Wissenschaftlicher Artikel/Review (Englisch)

Zeitschrift

Crit Care Med 2016; 44

Veröffentlichungsdatum

01.01.2016

eISSN (Online)

1530-0293

Seiten

43-53

Kurzbeschreibung/Zielsetzung

OBJECTIVES
There is a marked propensity for patients with acetaminophen-induced acute liver failure to develop sepsis, which may culminate in multiple organ failure and death. Toll-like receptors sense pathogens and induce inflammatory responses, but whether this is protective or detrimental in acetaminophen-induced acute liver failure remains unknown.

DESIGN, SETTING, AND PATIENTS
We assessed Toll-like receptor expression on circulating neutrophils and their function in 24 patients with acetaminophen-induced acute liver failure and compared with 10 healthy controls.

INTERVENTIONS
Neutrophil Toll-like receptor 2, -4, and -9 expression and cytokine production and function were studied ex vivo at baseline and following stimulation with lipopolysaccharide, oligodeoxynucleotides, ammonium chloride, and interleukin-8. To examine the influence of acetaminophen-induced acute liver failure plasma and endogenous DNA on Toll-like receptors-9 expression, healthy neutrophils were incubated with acetaminophen-induced acute liver failure plasma with and without deoxyribonuclease-I.

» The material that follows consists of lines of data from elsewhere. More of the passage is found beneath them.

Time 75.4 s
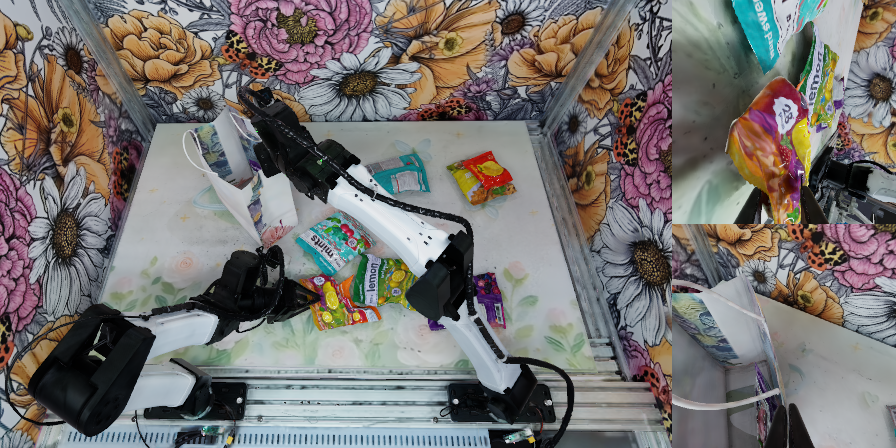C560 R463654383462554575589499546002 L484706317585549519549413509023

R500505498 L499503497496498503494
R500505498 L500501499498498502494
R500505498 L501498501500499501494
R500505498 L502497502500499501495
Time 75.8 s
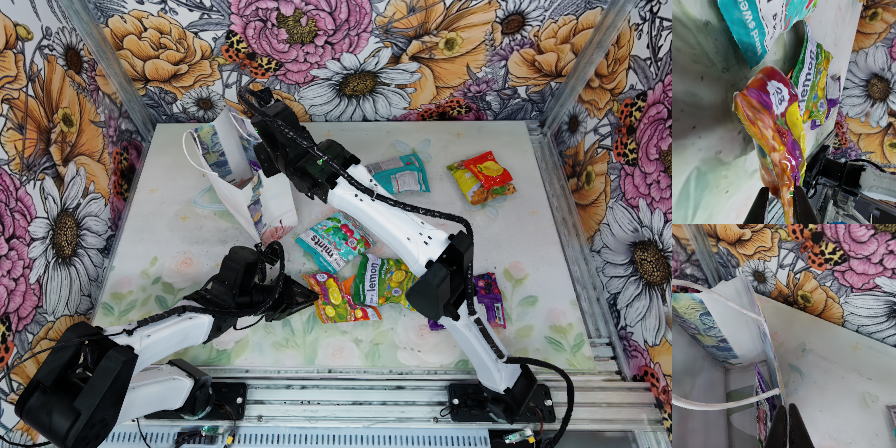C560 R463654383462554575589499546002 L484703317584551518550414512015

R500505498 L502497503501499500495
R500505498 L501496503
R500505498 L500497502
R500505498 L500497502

MEASUREMENTS AND MAIN RESULTS
Circulating neutrophil Toll-like receptor 9 expression was increased in acetaminophen-induced acute liver failure on day 1 compared with healthy controls (p = 0.0002), whereas Toll-like receptor 4 expression was decreased compared with healthy controls (p < 0.0001). Toll-like receptor 2 expression was unchanged. Neutrophil phagocytic activity was decreased, and spontaneous oxidative burst increased in all patients with acetaminophen-induced acute liver failure compared with healthy controls (p < 0.0001). Neutrophil Toll-like receptor 9 expression correlated with plasma interleukin-8 and peak ammonia concentration (r = 0.6; p < 0.05) and increased with severity of hepatic encephalopathy (grade 0-2 vs 3/4) and systemic inflammatory response syndrome score (0-1 vs 2-4) (p < 0.05). Those patients with advanced hepatic encephalopathy (grade 3/4) or high systemic inflammatory response syndrome score (2-4) on day 1 had higher neutrophil Toll-like receptor 9 expression, arterial ammonia concentration, and plasma interleukin-8 associated with neutrophil exhaustion. Healthy neutrophil Toll-like receptor 9 expression increased upon stimulation with acetaminophen-induced acute liver failure plasma, which was abrogated by preincubation with deoxyribonuclease-I. Intracellular Toll-like receptor 9 was induced by costimulation with interleukin-8 and ammonia.

CONCLUSION
These data point to neutrophil Toll-like receptor 9 expression in acetaminophen-induced acute liver failure being mediated both by circulating endogenous DNA as well as ammonia and interleukin-8 in a synergistic manner inducing systemic inflammation, neutrophil exhaustion, and exacerbating hepatic encephalopathy.